There is also a subtler anxiety at play. Documentation drives, voter-roll revisions, and the language of “verification” have generated fear among migrant workers from within India, linguistic minorities, and the urban poor. In a state where Bengali identity cuts across religious lines, the suggestion that Bengali-speaking citizens themselves may be suspect risks backfiring. The BJP’s narrative, in attempting to divide, may inadvertently unify voters against what they perceive as an external imposition on their identity.

Mamata Banerjee’s Counter-Narrative

The Trinamool Congress has responded not by denying the existence of migration, but by reframing the debate entirely. Mamata Banerjee’s strategy rests on converting the BJP’s security discourse into a question of federalism and dignity. She presents the infiltration narrative as an insult to Bengal, an attempt by Delhi to portray the state as lawless and suspect. This framing taps into Bengal’s long-standing resistance to central domination and resonates beyond party lines.

Equally crucial is the TMC’s reliance on welfare politics. Direct benefit schemes, food security programmes, and healthcare initiatives are not merely governance tools; they are political anchors. For millions of households, the certainty of welfare outweighs abstract promises of national correction. The BJP’s narrative struggles here because it offers urgency without reassurance. Elections, after all, are not ideological referendums alone; they are household-level risk assessments.

Institutions, Democracy, and the Politics of Distrust

Another layer of the TMC’s defence lies in institutional politics. Allegations of central agencies being weaponised, voter lists being manipulated, and democratic processes being undermined allow the party to cast itself as a defender of constitutional federalism. In Bengal, where institutional memory of central intervention runs deep, this argument carries weight. Even voters critical of local corruption often remain wary of what they perceive as authoritarian overreach from Delhi.
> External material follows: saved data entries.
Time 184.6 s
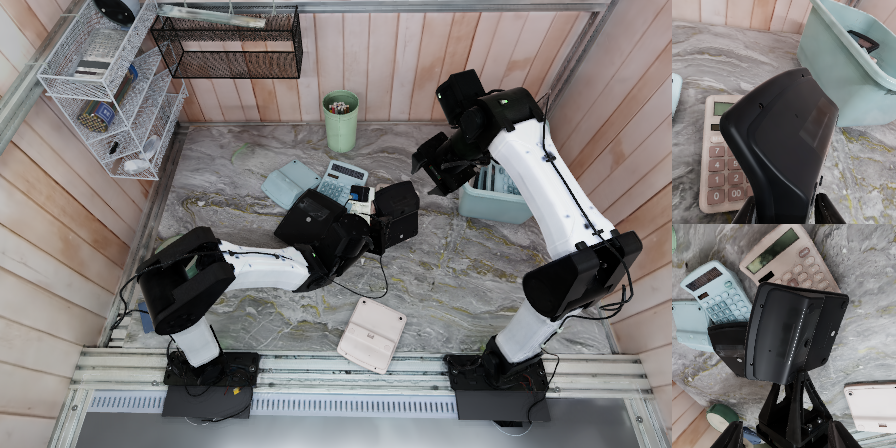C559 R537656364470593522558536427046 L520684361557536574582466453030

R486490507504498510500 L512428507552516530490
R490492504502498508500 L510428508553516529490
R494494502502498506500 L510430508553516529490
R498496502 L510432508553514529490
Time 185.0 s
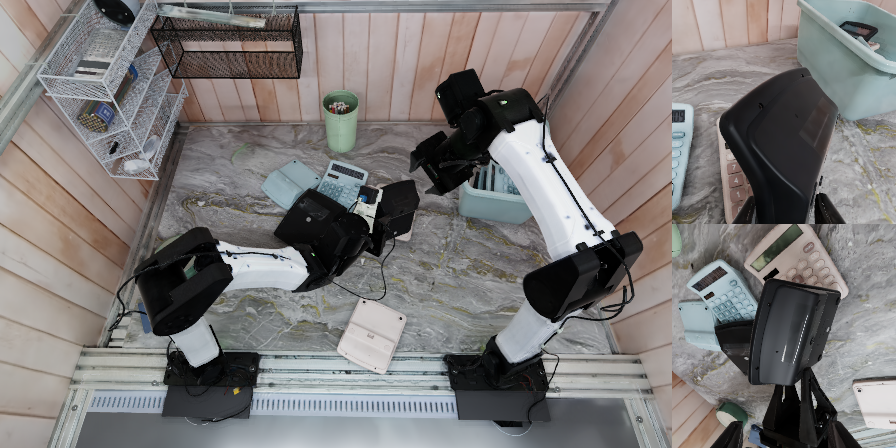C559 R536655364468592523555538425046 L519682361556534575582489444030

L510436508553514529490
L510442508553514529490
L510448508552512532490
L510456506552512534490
This does not mean the TMC is insulated from anti-incumbency. Corruption allegations, local strongmen, and governance fatigue are real vulnerabilities. But as long as the BJP’s campaign remains narrowly focused on infiltration, the ruling party retains the advantage of familiarity and narrative breadth.
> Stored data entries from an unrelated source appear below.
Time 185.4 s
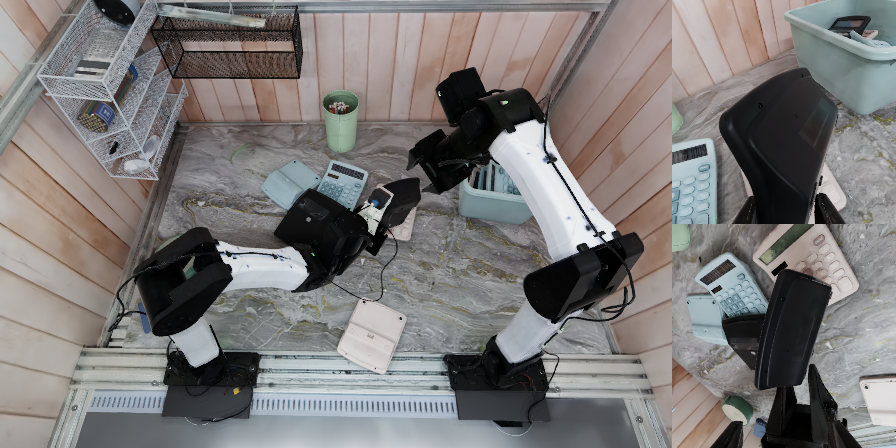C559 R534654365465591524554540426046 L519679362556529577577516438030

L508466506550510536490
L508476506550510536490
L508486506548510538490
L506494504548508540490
Can the BJP Break the Ceiling?

The BJP’s central challenge in Bengal is not mobilisation but expansion. The infiltration narrative has a clear ceiling. It can consolidate a base, but it struggles to grow beyond it without credible answers on welfare continuity, local leadership, and economic aspiration. The party’s failure to dislodge the TMC in 2021, despite massive resources and polarisation, underscored this limitation. Bengal cannot be won on fear alone.

For the BJP to make meaningful inroads, it would need to supplement its identity politics with governance assurances and a locally grounded leadership structure. Without that, the infiltration narrative risks becoming repetitive, predictable, and ultimately insufficient.
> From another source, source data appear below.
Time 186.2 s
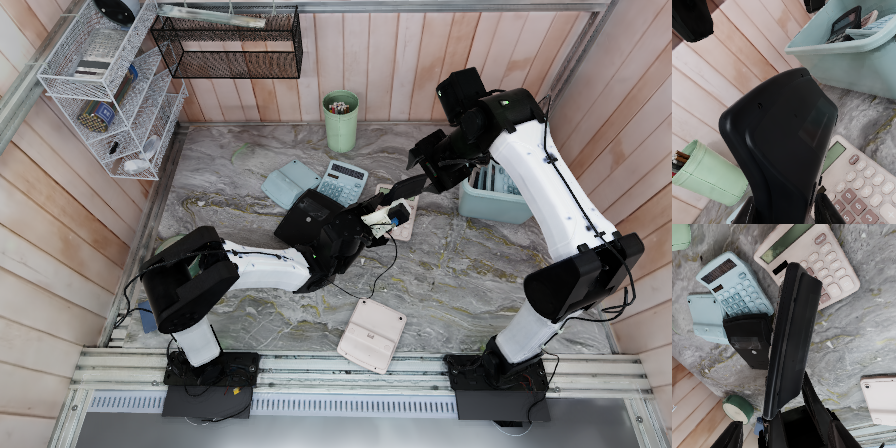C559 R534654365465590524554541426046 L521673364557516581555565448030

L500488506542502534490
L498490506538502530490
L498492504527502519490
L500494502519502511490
A Verdict Yet to Be Written

The 2026 Assembly election will test whether West Bengal’s voters see infiltration as the defining threat of their lives or as a politically exaggerated problem deployed to mask deeper governance failures. History suggests that Bengal resists being reduced to a single story. Its electorate has repeatedly demonstrated an ability to distinguish between real problems and rhetorical excess.

If the BJP continues to rely primarily on the infiltrator narrative, it may once again discover that a state shaped by plural identity, welfare politics, and cultural self-respect cannot be captured by fear alone. Bengal’s verdict, as always, is likely to be more complex than the slogans aimed at winning it.